楚镜脸色铁青,到底还是没忍住,往他屁股上踹了一脚,头重脚轻地下床,扣上胸前的扣子,飘到客厅,扫一眼管诚和白小节,揉揉太阳穴,皱着眉头看向张渐天,“华弦和肖图呢?”
管诚瞪起一双通红的醉眼,眨巴眨巴眼睛,倏地跳起来,推推白小节,“死了猴儿了,那俩啥时候丢的?肖图不会把大仙给卖了吧?”
白小节趴在沙发上昏昏欲睡,“放心吧,大仙那个怂样儿,没人会买的。”
管诚严肃地说,“不一定,大仙虽然脑子不好使,但小脸长得比女人还漂亮,卖给老鸨子还是很值钱的。”
白小节不理他,用抱枕盖在自己脸上,彻底睡死过去。
楚镜想了一会儿,淡淡道,“算了,我大概能猜出来他们去哪儿了。”
肖图注意到华弦偷溜出去已经是凌晨三点,追出KTV,正好看到他拦了一辆出租车坐了进去,忙大喊,“大仙!”
华弦从出租车中又探出头来,疑惑地看着气喘吁吁跑到车边的肖图,“你干嘛?”
“你干嘛?”肖图反问。
华弦被他问得莫名其妙,“我有事呗。”
肖图粗鲁地将他塞进车内,自己也不客气地坐了进去,“那我陪你,”说完对司机笑道,“师傅,开车吧。”
司机用奇怪的眼光从后视镜中看他们,车子半天没动。
华弦瞪眼,“看什么看?开车!”
司机黑线地看着他,“你们还没告诉我要去哪里。”
肖图鄙视地看向华弦。
“看什么看,闭眼!”华弦不客气地一爪子糊他眼睛上,对司机道,“圣慈医院。”
夜间路上没有很多车辆,出租车像火箭一样飞了出去,在路上几个夸张的漂移,电光火石间停在了医院门口。

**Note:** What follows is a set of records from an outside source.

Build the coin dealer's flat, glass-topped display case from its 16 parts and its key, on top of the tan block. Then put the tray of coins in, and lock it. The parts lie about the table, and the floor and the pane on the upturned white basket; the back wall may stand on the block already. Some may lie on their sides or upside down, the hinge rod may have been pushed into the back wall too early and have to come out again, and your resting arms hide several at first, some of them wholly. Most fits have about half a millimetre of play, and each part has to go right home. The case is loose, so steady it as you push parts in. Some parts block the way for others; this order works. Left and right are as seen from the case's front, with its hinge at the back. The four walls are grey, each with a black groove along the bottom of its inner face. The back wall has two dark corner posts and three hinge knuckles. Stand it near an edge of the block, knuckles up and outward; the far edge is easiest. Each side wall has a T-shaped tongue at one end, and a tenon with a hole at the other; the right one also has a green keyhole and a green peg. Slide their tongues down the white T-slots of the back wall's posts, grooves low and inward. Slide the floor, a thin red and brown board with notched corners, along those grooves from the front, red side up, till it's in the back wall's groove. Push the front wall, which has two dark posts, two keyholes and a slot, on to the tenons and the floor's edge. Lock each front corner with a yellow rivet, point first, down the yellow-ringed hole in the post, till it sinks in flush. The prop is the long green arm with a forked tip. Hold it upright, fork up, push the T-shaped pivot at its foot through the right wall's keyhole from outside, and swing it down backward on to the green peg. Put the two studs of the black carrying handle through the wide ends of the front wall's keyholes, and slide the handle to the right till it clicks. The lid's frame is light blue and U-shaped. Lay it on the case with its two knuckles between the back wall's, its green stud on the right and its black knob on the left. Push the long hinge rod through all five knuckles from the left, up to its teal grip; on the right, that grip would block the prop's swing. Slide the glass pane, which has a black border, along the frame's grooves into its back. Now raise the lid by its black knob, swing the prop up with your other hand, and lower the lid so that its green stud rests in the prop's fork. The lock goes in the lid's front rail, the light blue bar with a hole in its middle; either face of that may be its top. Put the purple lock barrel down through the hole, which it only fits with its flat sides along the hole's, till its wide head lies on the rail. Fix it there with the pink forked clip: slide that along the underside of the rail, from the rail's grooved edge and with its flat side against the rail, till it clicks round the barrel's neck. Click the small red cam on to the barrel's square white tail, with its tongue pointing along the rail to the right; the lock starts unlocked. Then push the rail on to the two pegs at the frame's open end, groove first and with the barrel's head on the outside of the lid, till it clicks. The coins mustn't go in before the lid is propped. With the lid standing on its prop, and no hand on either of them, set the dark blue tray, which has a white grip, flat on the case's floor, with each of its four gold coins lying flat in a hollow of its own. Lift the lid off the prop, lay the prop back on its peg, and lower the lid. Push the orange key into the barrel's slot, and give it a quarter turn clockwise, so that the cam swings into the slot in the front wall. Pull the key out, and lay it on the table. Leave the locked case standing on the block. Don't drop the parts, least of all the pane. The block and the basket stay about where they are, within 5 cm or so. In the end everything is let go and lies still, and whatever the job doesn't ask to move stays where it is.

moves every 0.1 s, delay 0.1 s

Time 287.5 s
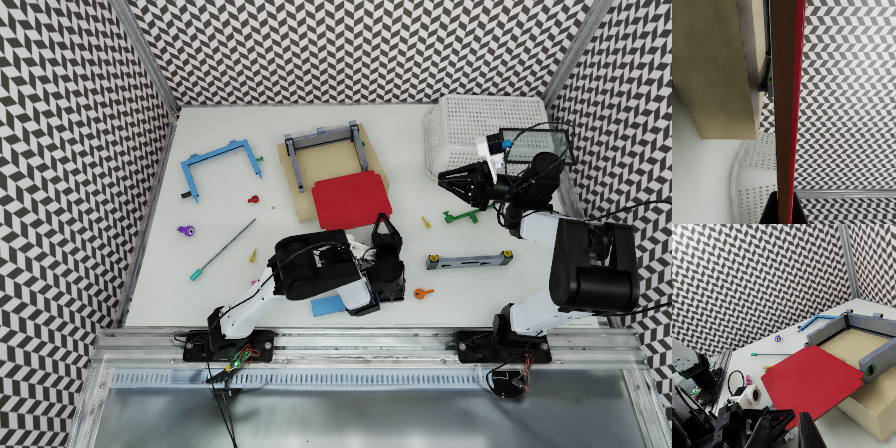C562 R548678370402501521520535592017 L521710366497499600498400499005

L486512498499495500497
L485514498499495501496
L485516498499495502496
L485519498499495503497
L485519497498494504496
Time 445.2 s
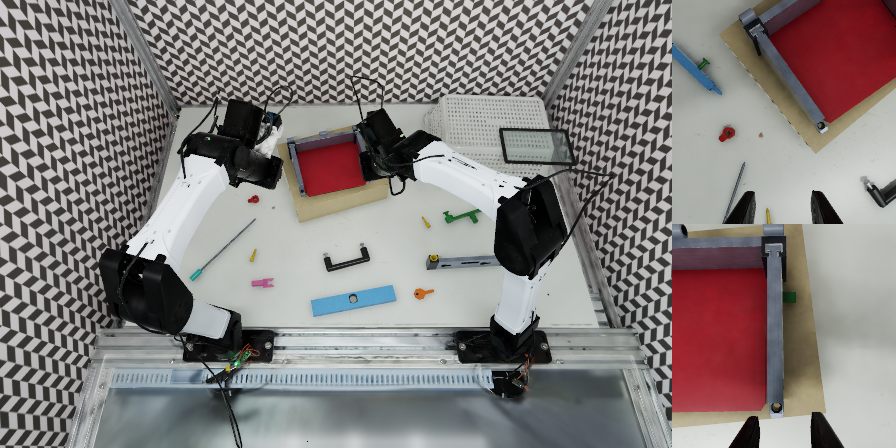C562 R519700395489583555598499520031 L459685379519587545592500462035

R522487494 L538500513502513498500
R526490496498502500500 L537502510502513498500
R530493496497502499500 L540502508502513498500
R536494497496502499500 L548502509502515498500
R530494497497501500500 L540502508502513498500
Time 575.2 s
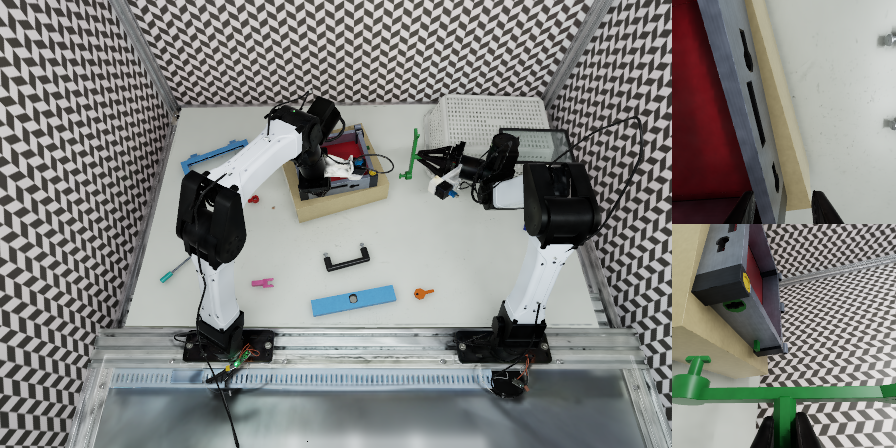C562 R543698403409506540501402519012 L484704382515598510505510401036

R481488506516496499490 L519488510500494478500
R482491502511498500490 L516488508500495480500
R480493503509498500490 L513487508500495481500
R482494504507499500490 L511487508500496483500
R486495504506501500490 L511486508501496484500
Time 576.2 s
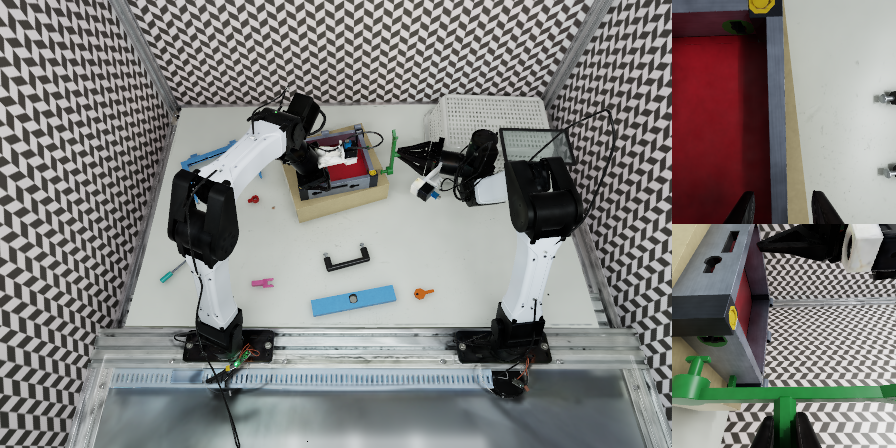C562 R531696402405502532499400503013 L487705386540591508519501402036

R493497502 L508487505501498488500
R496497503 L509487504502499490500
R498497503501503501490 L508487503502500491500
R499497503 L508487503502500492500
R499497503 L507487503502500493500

华弦付钱下车,径直进了VIP住院部,跟楚镜来过几次之后,这里的护士们也都认识他了,知道这个漂亮的男人每次只是趴在窗户上看一眼就走,不会闹什么事情,所以也乐得卖楚镜一个人情,只要不遇到王灭的家人,基本是没有人管的。
两人一前一后走进走廊里,华弦来到王灭的病房外,回头看向跟在自己身后的肖图,十分纳闷地问,“你为什么要跟着我?”
肖图望天,“不方便告诉你。”
华弦澹照例趴在窗户上往里面看了一眼,然后就直起身子。
肖图觉得稀奇,学着他的动作往窗户里望去,只见病房内一片漆黑,只有机器上的显示屏发出微弱的亮光,能隐约看到一个人影躺在病床上。

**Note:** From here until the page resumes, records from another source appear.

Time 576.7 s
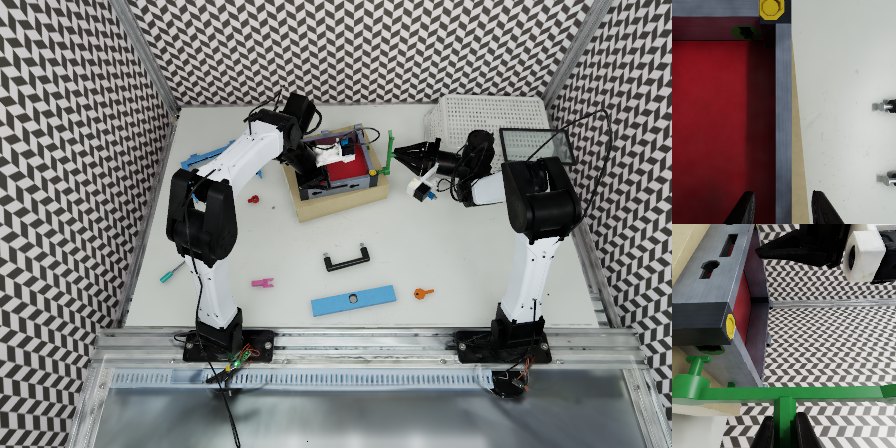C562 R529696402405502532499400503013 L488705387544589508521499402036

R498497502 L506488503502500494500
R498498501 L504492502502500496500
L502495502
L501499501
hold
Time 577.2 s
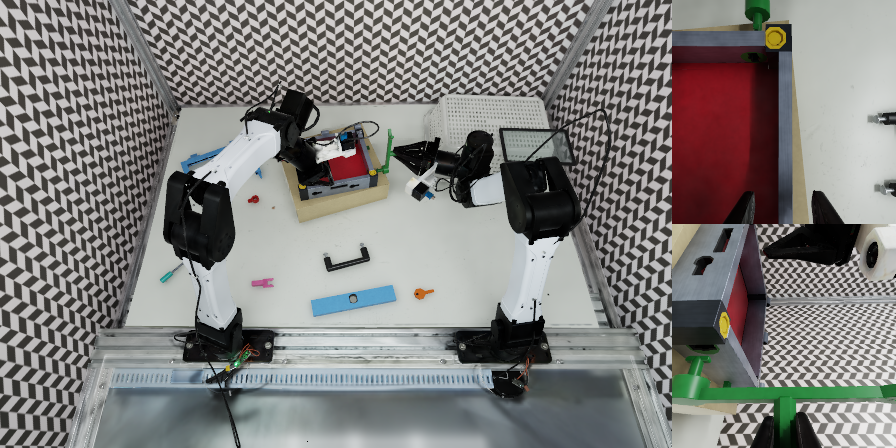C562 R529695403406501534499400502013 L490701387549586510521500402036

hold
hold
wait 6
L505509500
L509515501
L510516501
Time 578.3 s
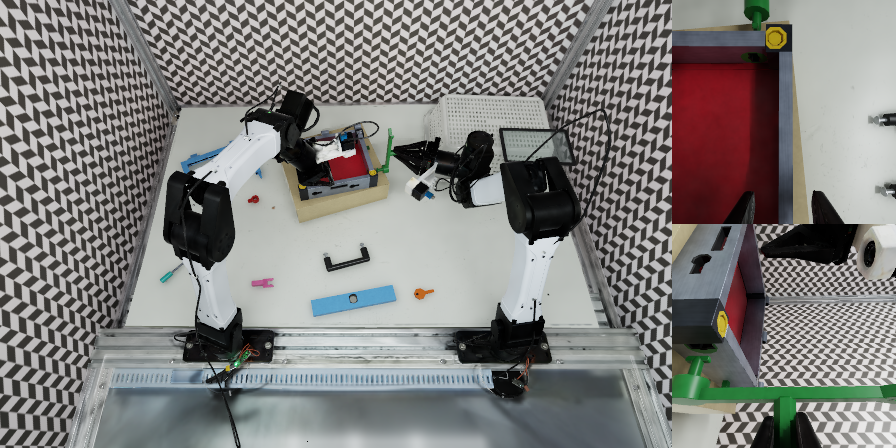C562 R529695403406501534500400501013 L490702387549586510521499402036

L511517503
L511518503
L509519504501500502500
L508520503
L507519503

他看了一会儿,没能猜出对方的身份,于是直起身来,结果一转身,就看到华弦那双漂亮得近乎冤孽的大眼睛正在离自己不到十厘米的地方,吓得往后一跳,压低声音,“你想吓死我?”
华弦若有所思地摸摸下巴,然后做恍然大悟状,“我知道你为什么要跟踪我了,原来你是不灭之王的粉丝!”